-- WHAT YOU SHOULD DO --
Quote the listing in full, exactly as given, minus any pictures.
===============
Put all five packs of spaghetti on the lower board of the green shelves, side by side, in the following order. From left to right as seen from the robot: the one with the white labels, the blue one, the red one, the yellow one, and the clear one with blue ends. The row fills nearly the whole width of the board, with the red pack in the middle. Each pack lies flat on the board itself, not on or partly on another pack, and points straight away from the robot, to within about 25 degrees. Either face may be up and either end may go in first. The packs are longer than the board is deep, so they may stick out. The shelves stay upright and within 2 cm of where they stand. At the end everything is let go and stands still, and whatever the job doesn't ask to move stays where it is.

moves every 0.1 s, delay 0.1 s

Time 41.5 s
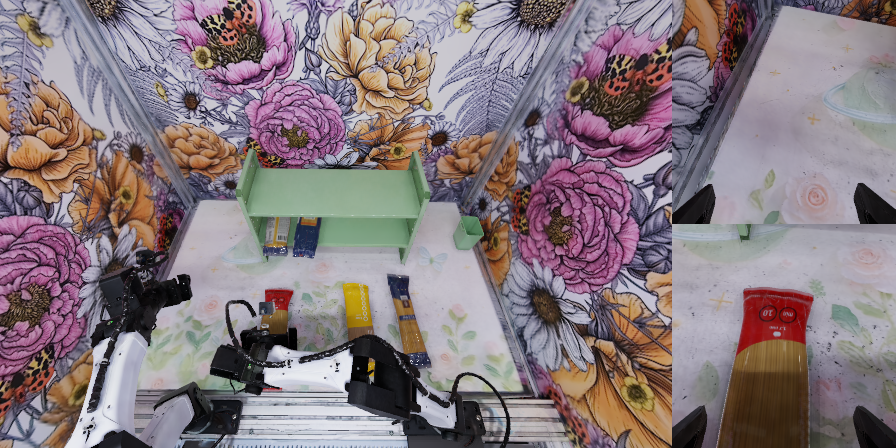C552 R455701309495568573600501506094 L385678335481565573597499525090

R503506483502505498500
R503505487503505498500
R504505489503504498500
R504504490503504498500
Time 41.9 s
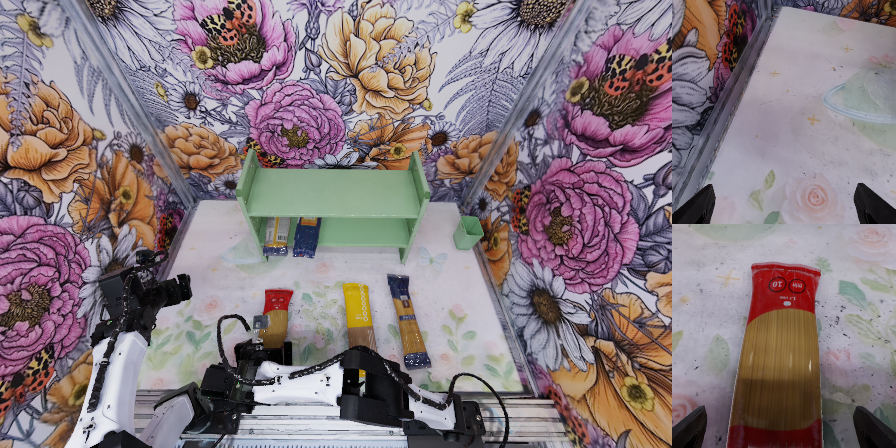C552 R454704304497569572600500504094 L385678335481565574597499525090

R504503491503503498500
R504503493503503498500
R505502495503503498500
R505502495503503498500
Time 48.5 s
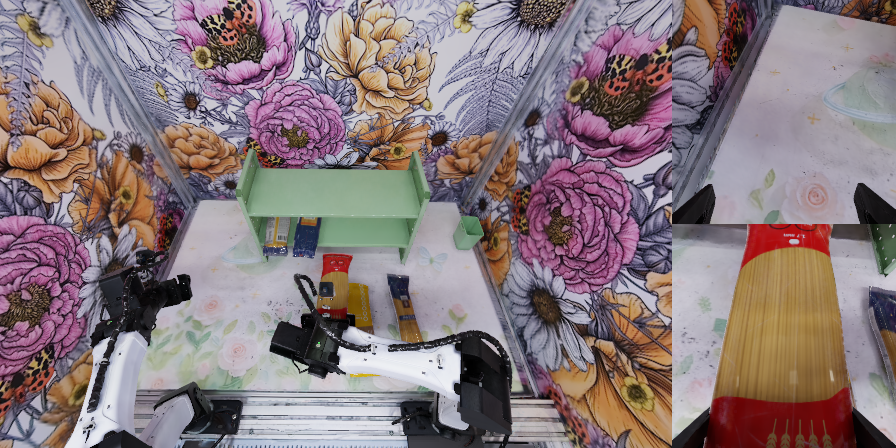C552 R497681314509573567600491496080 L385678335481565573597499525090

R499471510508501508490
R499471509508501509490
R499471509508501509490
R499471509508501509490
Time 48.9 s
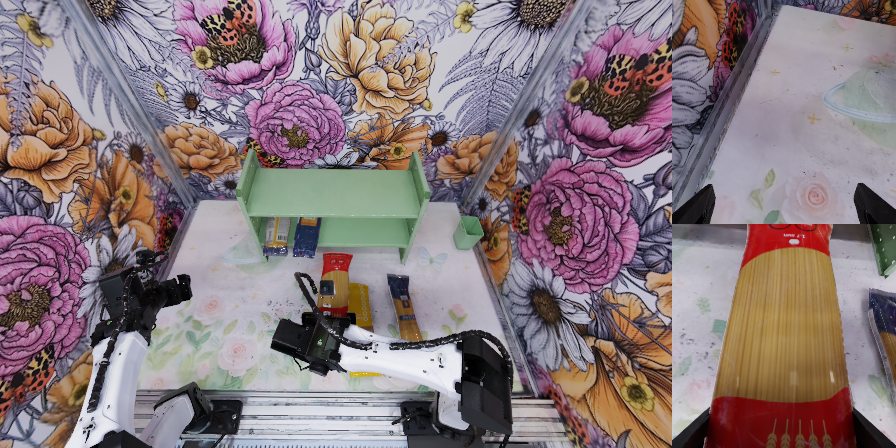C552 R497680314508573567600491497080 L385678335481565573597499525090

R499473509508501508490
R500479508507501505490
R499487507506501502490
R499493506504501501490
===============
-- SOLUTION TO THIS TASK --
Put all five packs of spaghetti on the lower board of the green shelves, side by side, in the following order. From left to right as seen from the robot: the one with the white labels, the blue one, the red one, the yellow one, and the clear one with blue ends. The row fills nearly the whole width of the board, with the red pack in the middle. Each pack lies flat on the board itself, not on or partly on another pack, and points straight away from the robot, to within about 25 degrees. Either face may be up and either end may go in first. The packs are longer than the board is deep, so they may stick out. The shelves stay upright and within 2 cm of where they stand. At the end everything is let go and stands still, and whatever the job doesn't ask to move stays where it is.

moves every 0.1 s, delay 0.1 s

Time 41.5 s
C552 R455701309495568573600501506094 L385678335481565573597499525090

R503506483502505498500
R503505487503505498500
R504505489503504498500
R504504490503504498500
Time 41.9 s
C552 R454704304497569572600500504094 L385678335481565574597499525090

R504503491503503498500
R504503493503503498500
R505502495503503498500
R505502495503503498500
Time 48.5 s
C552 R497681314509573567600491496080 L385678335481565573597499525090

R499471510508501508490
R499471509508501509490
R499471509508501509490
R499471509508501509490
Time 48.9 s
C552 R497680314508573567600491497080 L385678335481565573597499525090

R499473509508501508490
R500479508507501505490
R499487507506501502490
R499493506504501501490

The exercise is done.